Publicado en Voces
Sumaiya lee en su casa en el barrio marginal de Sujat Nagar en Bangladesh.
Sumaiya lee en su casa en el barrio marginal de Sujat Nagar en Bangladesh.

El filme Parásitos, ganador de la Palma de Oro a la mejor película en el Festival de Cannes de 2019 y del Premio Oscar a la mejor película en 2020, es una comedia de humor negro sobre una familia pobre que vive en un departamento oscuro y estrecho ubicado en un semisótano húmedo en Seúl, una situación que refleja la cotidianeidad de cientos de miles de habitantes de esta ciudad (i) sudcoreana que atraviesan por problemas financieros. La familia inventa un elaborado plan, a menudo graciosísimo, para mejorar sus condiciones de vida. El caos se hace presente, y también la desigualdad en materia de vivienda.

Pero, esto no es materia de risa para miles de millones de personas que viven en condiciones similares o peores en todo el planeta.

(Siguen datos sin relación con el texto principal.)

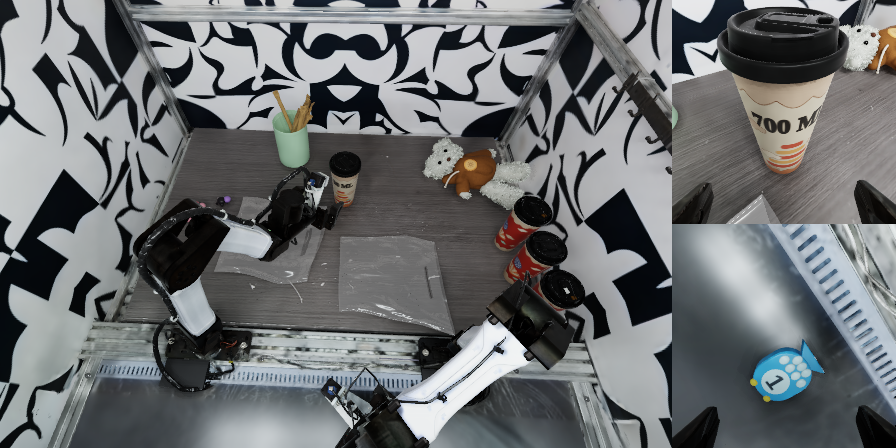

A medida que el mundo lucha contra la pandemia de COVID-19 sin precedentes, más de 2000 millones de habitantes aún no tienen acceso a un retrete y miles de millones no pueden ni siquiera lavarse sus manos en casa.  Mientras tanto, los desastres y el cambio climático están destruyendo un número cada vez mayor de viviendas, dejando sin hogar a unos 14 millones de personas anualmente (i).

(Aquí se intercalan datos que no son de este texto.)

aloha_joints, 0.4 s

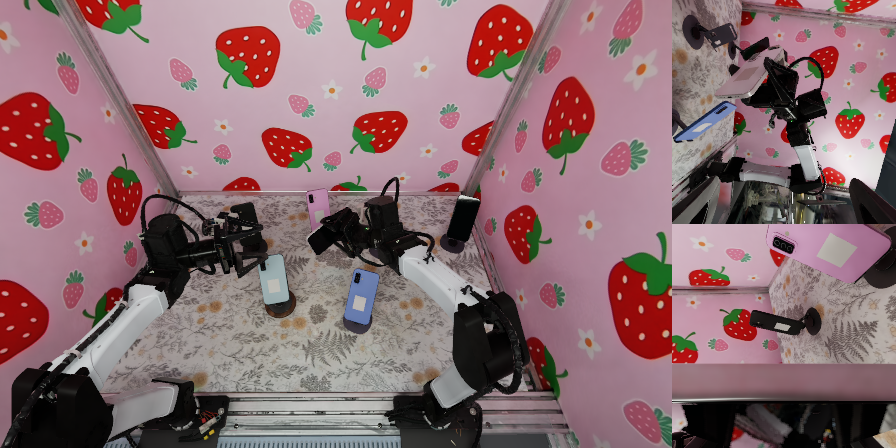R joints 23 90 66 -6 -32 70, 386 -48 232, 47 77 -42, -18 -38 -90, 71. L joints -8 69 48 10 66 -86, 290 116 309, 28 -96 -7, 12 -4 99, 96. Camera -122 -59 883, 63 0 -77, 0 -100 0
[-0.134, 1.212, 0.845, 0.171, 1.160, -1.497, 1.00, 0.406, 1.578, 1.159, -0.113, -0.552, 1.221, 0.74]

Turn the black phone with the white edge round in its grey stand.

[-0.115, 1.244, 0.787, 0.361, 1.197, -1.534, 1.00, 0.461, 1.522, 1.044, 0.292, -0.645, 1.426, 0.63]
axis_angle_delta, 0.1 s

Los Gobiernos en todo el mundo ya hacen esfuerzos para subsanar el déficit habitacional, asociándose con el sector privado para construir nuevas viviendas. En la mayoría de los países en desarrollo, sin embargo, dos de cada tres familias (i) simplemente necesitan una casa de mejor calidad, y no una construcción nueva.

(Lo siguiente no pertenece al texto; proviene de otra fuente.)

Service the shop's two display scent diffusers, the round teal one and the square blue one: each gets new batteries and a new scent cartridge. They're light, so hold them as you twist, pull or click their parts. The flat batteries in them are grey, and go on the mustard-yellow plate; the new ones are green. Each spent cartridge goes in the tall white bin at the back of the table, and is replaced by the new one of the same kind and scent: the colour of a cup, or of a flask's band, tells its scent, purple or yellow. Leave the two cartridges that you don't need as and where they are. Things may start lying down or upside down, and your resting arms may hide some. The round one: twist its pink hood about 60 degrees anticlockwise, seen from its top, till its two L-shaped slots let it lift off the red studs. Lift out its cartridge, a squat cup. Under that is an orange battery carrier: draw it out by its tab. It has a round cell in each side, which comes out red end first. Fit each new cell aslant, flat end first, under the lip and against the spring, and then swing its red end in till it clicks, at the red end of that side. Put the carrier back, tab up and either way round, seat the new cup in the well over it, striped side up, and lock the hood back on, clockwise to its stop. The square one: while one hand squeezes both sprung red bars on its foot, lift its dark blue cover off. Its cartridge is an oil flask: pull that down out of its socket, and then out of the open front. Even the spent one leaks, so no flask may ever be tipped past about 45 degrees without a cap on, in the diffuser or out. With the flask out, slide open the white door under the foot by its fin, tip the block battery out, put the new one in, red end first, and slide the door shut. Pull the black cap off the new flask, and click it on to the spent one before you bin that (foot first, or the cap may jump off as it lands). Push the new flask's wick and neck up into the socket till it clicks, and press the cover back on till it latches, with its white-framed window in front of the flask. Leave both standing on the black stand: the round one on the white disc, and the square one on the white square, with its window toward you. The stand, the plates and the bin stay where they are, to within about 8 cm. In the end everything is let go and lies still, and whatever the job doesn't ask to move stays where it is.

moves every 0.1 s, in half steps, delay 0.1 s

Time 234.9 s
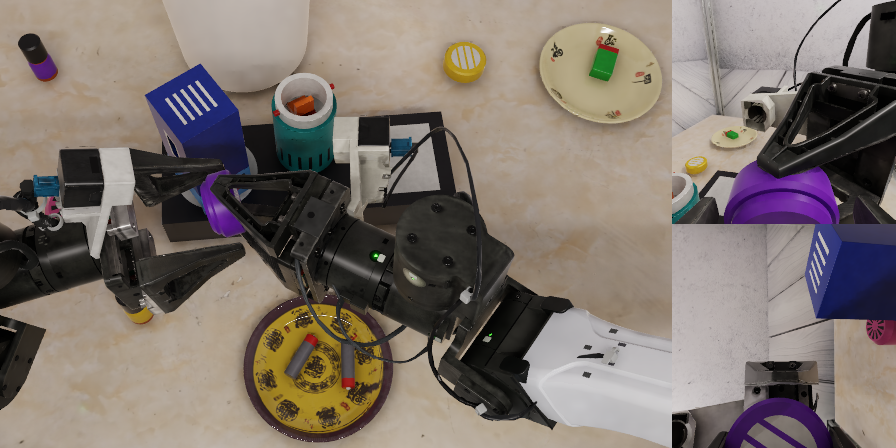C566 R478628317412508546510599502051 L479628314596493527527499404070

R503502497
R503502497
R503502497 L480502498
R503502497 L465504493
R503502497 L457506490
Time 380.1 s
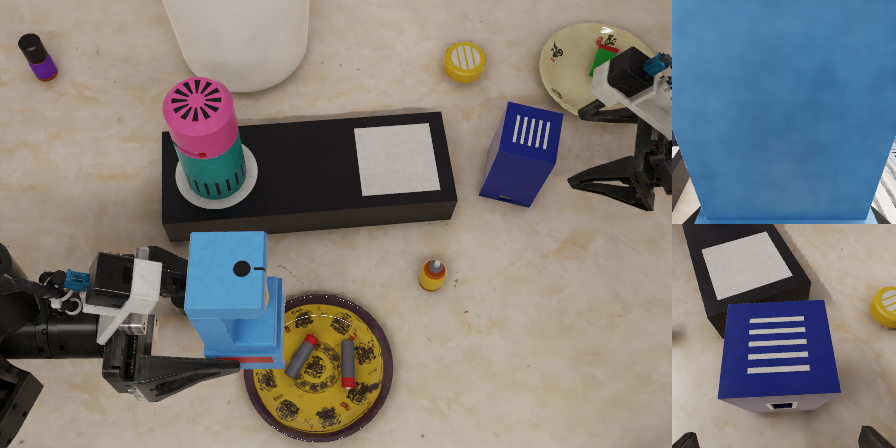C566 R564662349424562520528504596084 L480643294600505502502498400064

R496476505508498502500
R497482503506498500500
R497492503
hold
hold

La baja calidad de las viviendas no solo pone en riesgo la salud y las vidas de las familias pobres, sino también afecta su salud mental,  un problema que recibe poca atención —y financiamiento— al momento de formularse políticas de vivienda. De hecho, estudios han mostrado que vivir en casas inadecuadas y peligrosas y en condiciones de hacinamiento tiene, al menos, tres importantes consecuencias en la salud mental:

  1. La mala calidad de la vivienda disminuye la autoestima.  En muchas culturas, la identidad personal se asocia estrechamente con lo bien que vive la gente. La casa se ha convertido en un medio de autoexpresión e identidad propia. Las malas condiciones de la vivienda no solo afectan la salud física, sino también dañan la autoestima (PDF, en inglés). Por el contrario, es probable que las mejoras en la vivienda (i) aumenten la confianza en uno mismo.
  2. La mala calidad de la vivienda sube los niveles de depresión y estrés, llegando a provocar violencia doméstica.  Vivir en condiciones de hacinamiento, además de limitar la privacidad, aumenta el riesgo de crear tensiones familiares, hasta el punto de llegar a la violencia doméstica. Estudios (PDF, en inglés) sobre hogares en que viven muchas personas revelan que se produce un incremento de conflictos entre las parejas y entre los hermanos. Los altos costos de la vivienda son también un problema importante, ya que uno de cada cuatro adultos (i) sufre de estrés a causa de la obligación de pagar el arriendo o la hipoteca de su casa.
  3. La mala calidad de la vivienda aumenta las probabilidades de sufrir trastorno por estrés postraumático  (PTSD, por sus siglas en inglés). Las familias que sobreviven a desastres experimentan con frecuencia un PTSD grave, no solo debido al trauma de la situación, sino también al desplazamiento (i) que suele producirse después de una catástrofe. De hecho, alrededor de una cuarta parte de los sobrevivientes de un terremoto (i) sufre de PTSD. El impacto mental y emocional de terremotos altamente devastadores ha sido denominado “el otro desastre invisible” (i), tal como lo vivieron muchas personas durante el terremoto de Haití de 2010 que causó más de 200 000 muertos y el terremoto de Nepal de 2019 que dejó a 700 000 personas sin hogar. Con la reconstrucción por sí sola no se puede recuperar lo que se perdió.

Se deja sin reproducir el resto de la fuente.